Commissions, trailing commissions, management fees and expenses all may be associated with mutual fund investments. Please read the prospectus before investing. The indicated rates of return are the historical annual compounded total returns as of June 30, 2016 including changes in security value and reinvestment of all distributions and do not take into account sales, redemption, distribution or optional charges or income taxes payable by any security holder that would have reduced returns. Mutual funds are not guaranteed, their values change frequently and past performance may not be repeated.
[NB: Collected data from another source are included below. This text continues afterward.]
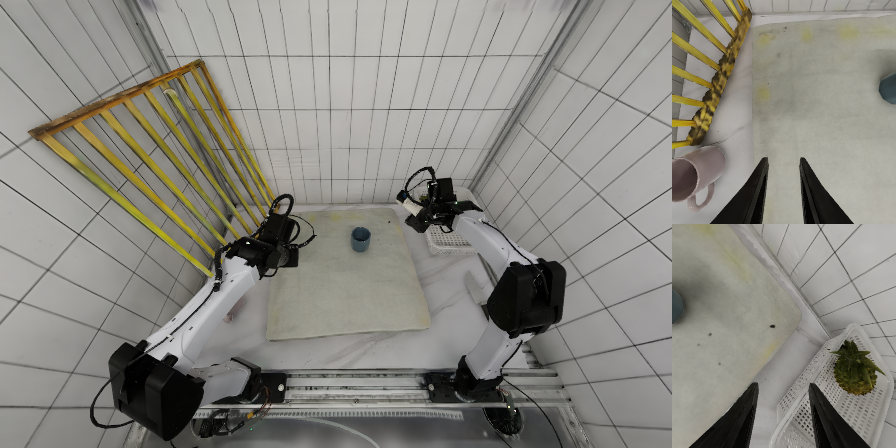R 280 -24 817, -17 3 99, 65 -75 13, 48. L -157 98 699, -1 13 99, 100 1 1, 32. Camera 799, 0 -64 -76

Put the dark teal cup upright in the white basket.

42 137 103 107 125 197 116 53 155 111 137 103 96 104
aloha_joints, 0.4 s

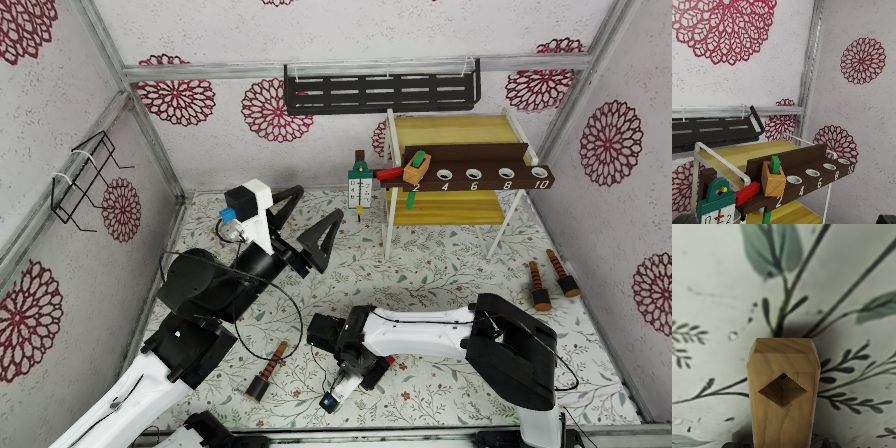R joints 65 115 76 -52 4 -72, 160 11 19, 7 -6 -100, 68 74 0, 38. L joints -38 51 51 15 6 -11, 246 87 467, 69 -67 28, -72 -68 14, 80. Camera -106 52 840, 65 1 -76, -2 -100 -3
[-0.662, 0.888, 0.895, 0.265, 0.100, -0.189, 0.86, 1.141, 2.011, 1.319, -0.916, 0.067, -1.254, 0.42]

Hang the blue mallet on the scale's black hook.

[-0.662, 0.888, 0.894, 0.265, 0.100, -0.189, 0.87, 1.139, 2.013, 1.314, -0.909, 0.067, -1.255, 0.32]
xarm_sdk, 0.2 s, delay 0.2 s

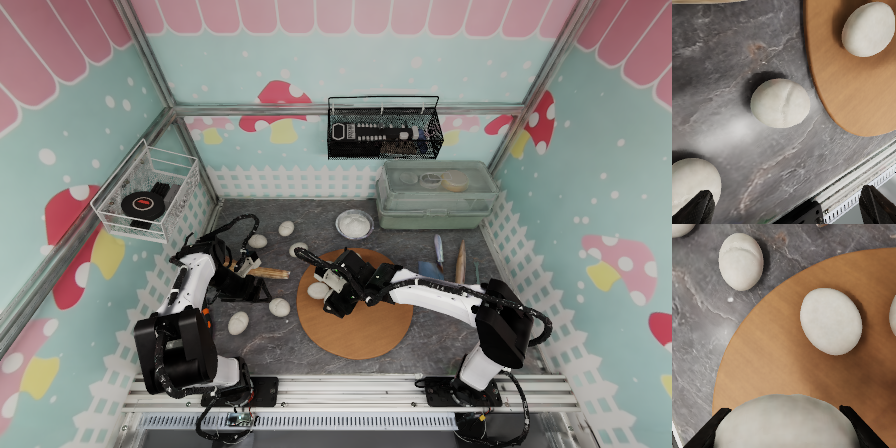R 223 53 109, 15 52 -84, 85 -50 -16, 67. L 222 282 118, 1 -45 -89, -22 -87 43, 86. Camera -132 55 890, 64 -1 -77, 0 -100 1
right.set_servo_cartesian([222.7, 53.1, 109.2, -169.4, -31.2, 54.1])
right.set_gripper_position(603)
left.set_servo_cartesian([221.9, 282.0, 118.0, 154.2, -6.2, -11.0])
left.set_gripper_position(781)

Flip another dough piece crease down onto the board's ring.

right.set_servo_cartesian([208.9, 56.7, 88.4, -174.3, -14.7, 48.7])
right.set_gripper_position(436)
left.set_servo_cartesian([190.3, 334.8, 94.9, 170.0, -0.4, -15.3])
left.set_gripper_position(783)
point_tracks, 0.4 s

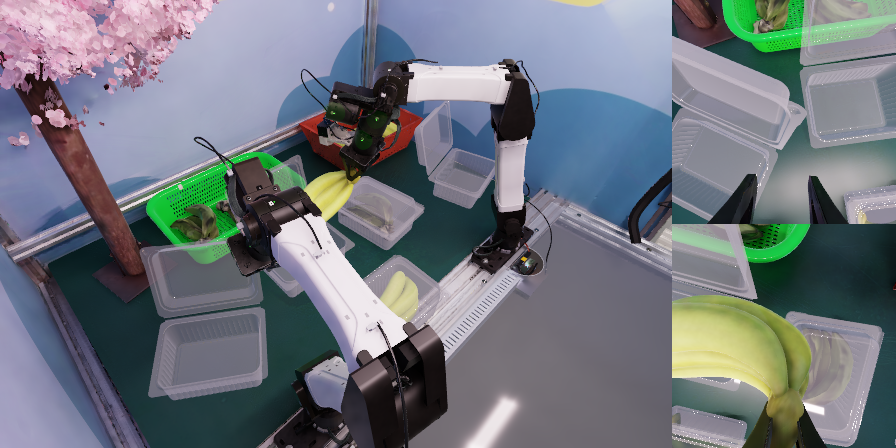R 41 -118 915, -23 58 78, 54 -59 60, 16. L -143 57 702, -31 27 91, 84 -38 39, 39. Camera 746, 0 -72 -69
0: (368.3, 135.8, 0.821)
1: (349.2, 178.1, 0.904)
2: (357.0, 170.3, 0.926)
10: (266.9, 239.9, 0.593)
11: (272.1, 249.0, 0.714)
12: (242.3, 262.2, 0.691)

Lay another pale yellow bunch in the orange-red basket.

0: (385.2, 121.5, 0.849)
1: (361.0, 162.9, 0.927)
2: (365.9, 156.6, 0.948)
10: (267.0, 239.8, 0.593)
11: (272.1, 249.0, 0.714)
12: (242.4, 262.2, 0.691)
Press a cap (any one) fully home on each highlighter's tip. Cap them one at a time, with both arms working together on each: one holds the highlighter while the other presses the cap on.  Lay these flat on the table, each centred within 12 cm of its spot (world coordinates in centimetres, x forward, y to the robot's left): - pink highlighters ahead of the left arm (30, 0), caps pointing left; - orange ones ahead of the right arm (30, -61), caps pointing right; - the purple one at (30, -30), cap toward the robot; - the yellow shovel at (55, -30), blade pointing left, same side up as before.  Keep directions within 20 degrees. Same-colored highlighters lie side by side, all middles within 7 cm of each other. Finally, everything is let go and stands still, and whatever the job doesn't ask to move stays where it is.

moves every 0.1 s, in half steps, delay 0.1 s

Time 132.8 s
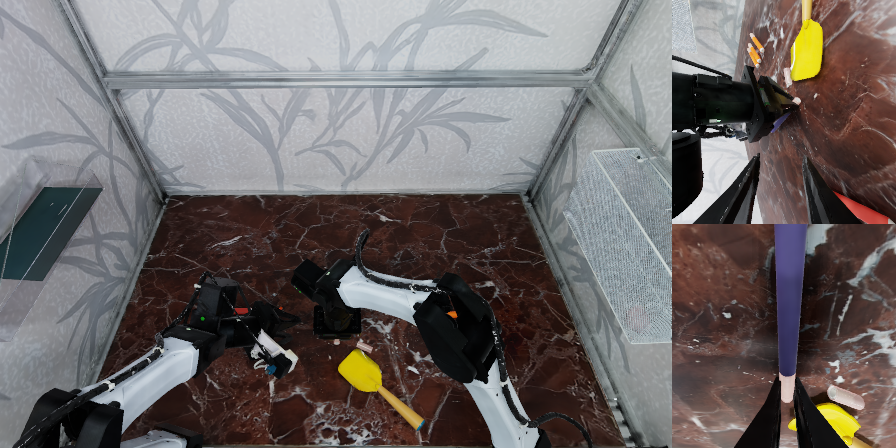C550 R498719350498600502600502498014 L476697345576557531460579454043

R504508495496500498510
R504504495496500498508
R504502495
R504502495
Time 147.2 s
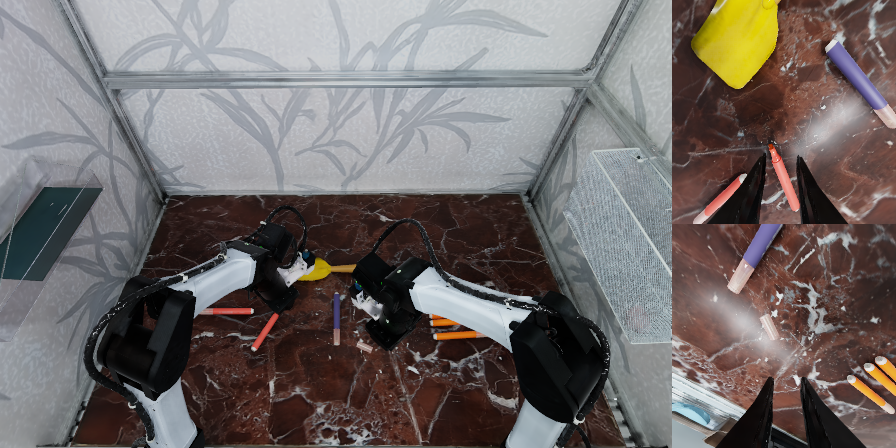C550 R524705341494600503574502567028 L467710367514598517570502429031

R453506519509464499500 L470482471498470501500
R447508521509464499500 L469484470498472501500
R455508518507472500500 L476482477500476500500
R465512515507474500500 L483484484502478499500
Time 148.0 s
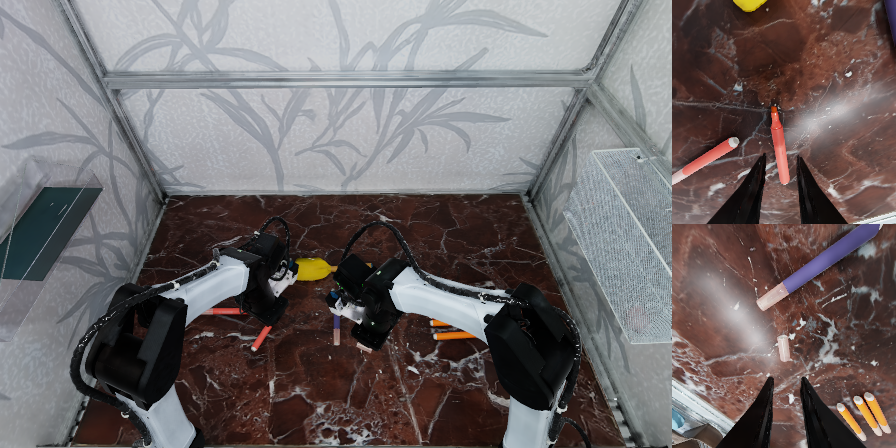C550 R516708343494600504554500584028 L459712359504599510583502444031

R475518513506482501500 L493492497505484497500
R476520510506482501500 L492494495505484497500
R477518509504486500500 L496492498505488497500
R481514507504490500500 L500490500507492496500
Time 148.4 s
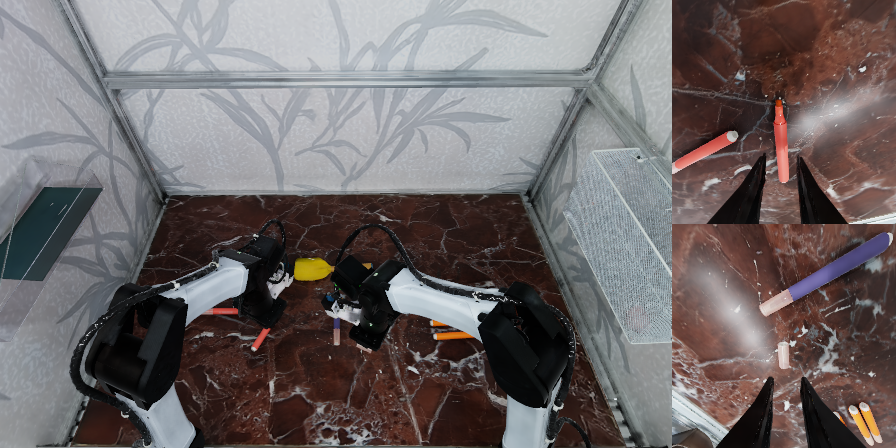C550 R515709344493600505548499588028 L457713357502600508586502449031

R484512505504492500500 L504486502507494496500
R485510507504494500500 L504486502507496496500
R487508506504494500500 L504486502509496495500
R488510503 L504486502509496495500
The content of this commentary (including facts, views, opinions, recommendations, descriptions of or references to, products or securities) is not to be used or construed as investment advice, as an offer to sell or the solicitation of an offer to buy, or an endorsement, recommendation or sponsorship of any entity or security cited. Although we endeavour to ensure its accuracy and completeness, we assume no responsibility for any reliance upon it.

This document includes forward-looking information that is based on forecasts of future events as of June 30, 2016. Mackenzie Financial Corporation will not necessarily update the information to reflect changes after that date. Forward-looking statements are not guarantees of future performance and risks and uncertainties often cause actual results to differ materially from forward-looking information or expectations. Some of these risks are changes to or volatility in the economy, politics, securities markets, interest rates, currency exchange rates, business competition, capital markets, technology, laws, or when catastrophic events occur.

Do not place undue reliance on forward-looking information. In addition, any statement about companies is not an endorsement or recommendation to buy or sell any security.

On July 26, 2013 the Mackenzie Global Dividend Fund changed its mandate from investing in equity and fixed income securities of companies that operate primarily in infrastructure related businesses to investing primarily in equity securities of companies anywhere in the world that pay or are expected to pay dividends. The past performance before this date was achieved under the previous objectives.